The most unpleasant part of my daily duties at work is when I have to attend a medical emergency at the gate when a flight arrives with a passenger on board in a critical condition. At airports, police and border officers are part of emergency responders who are required to attend the scene. My presence has the least priority among all who quickly show up. Thus, I stay out of the way and observe the situation. My involvement all depends on the outcome of the situation and what may transpire.
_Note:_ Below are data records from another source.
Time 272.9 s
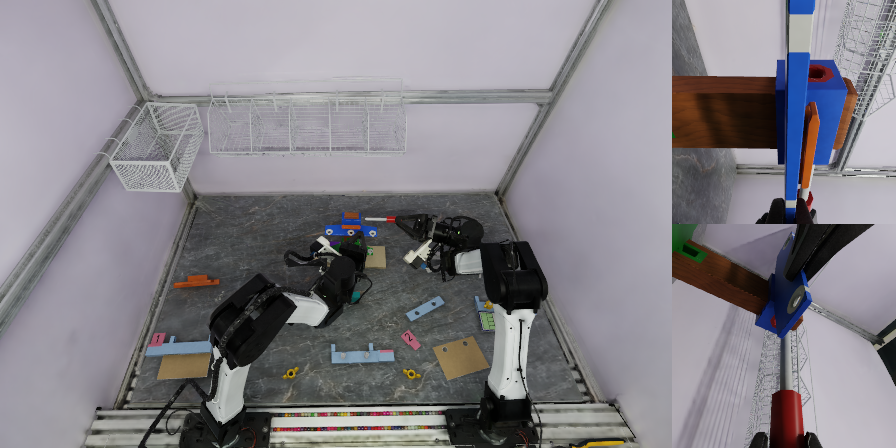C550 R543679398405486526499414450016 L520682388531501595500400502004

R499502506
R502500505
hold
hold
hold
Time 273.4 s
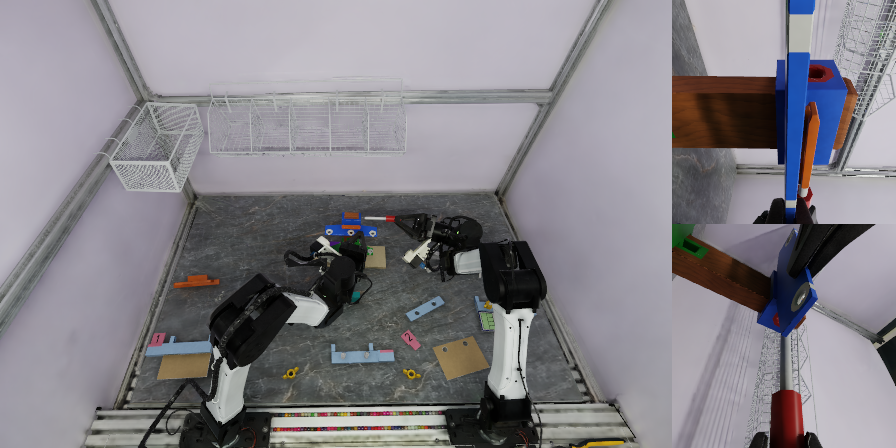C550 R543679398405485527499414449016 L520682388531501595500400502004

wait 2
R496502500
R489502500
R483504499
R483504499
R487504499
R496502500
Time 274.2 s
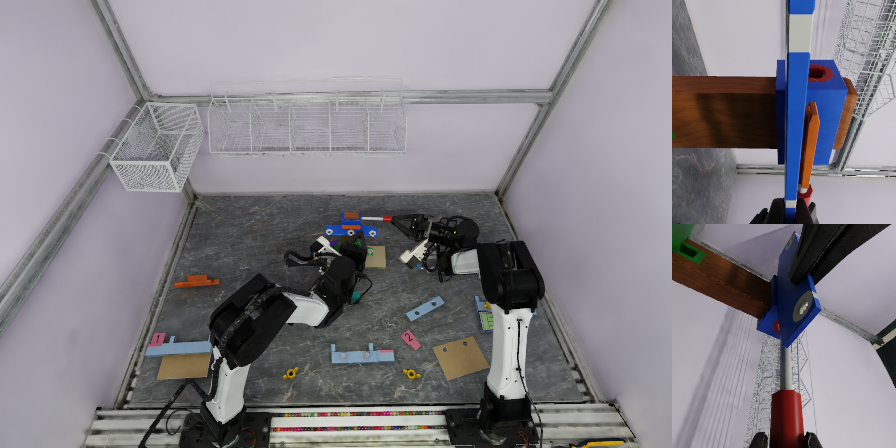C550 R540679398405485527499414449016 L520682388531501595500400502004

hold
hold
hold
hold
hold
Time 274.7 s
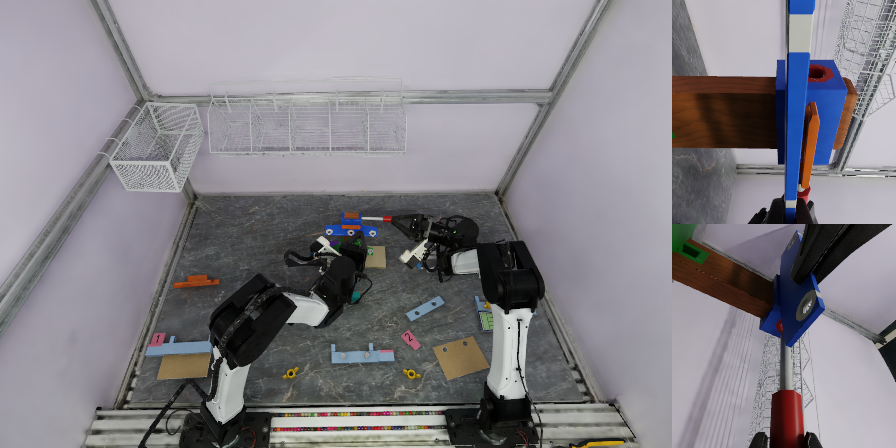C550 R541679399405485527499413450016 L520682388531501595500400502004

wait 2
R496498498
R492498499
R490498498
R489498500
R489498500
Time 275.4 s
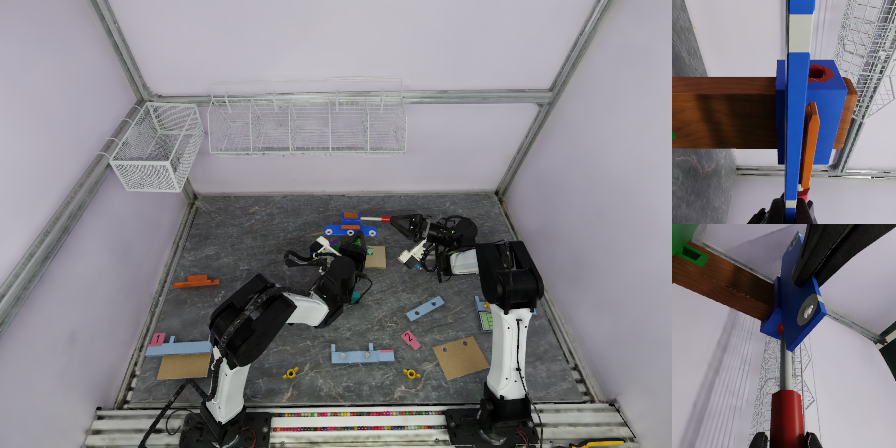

In my career, I have witnessed numerous situations where a passenger actually died during the flight or shortly after arrival. Usually witnessing this sad situation makes me psychologically dysfunctional for a few days.
The ubiquitous observation witnessed is that the paramedic team acts like a bunch of butterflies hovering over flower nectar. They are all over the patient trying to bring him/her back to life. One is engaged in CPR, another is measuring the vital signs, etc. Often every moment counts and could determine life or death. The paramedic team has no idea who the passenger is. What his or her religion, ethnicity or social status is, has no bearing. Yet, they act relentlessly like it is their own loved one before them. The efforts they make are indeed commendable. Their arduous actions are loud and clear, life is valuable and must be saved: “don’t you die on me”. Other secondary participants like me are staying aside observing with a grim look on our faces.
In many cases, the observer can tell the efforts of the medical team are not going too well, vital signs are dropping, and the patient is still unconscious and unresponsive. This is the moment that I always feel that to be a human is inadequate, and earnestly wish I was an angel with supernatural powers, could with the permission of the Divine heal and send off the revived person to his/her family. No doubt I am not the only one who feels that way. Who wouldn’t? It is the nature of human beings to help those who are in need, and we innately feel good when we do. That is indeed why many crooks and charlatans often con their victims by appeal to pity. Man is in essence noble with the potential to do evil. One can be a philanthropist, just as one could chose to be a con artist. Honourable or dishonourable actions are wilful choices that one makes.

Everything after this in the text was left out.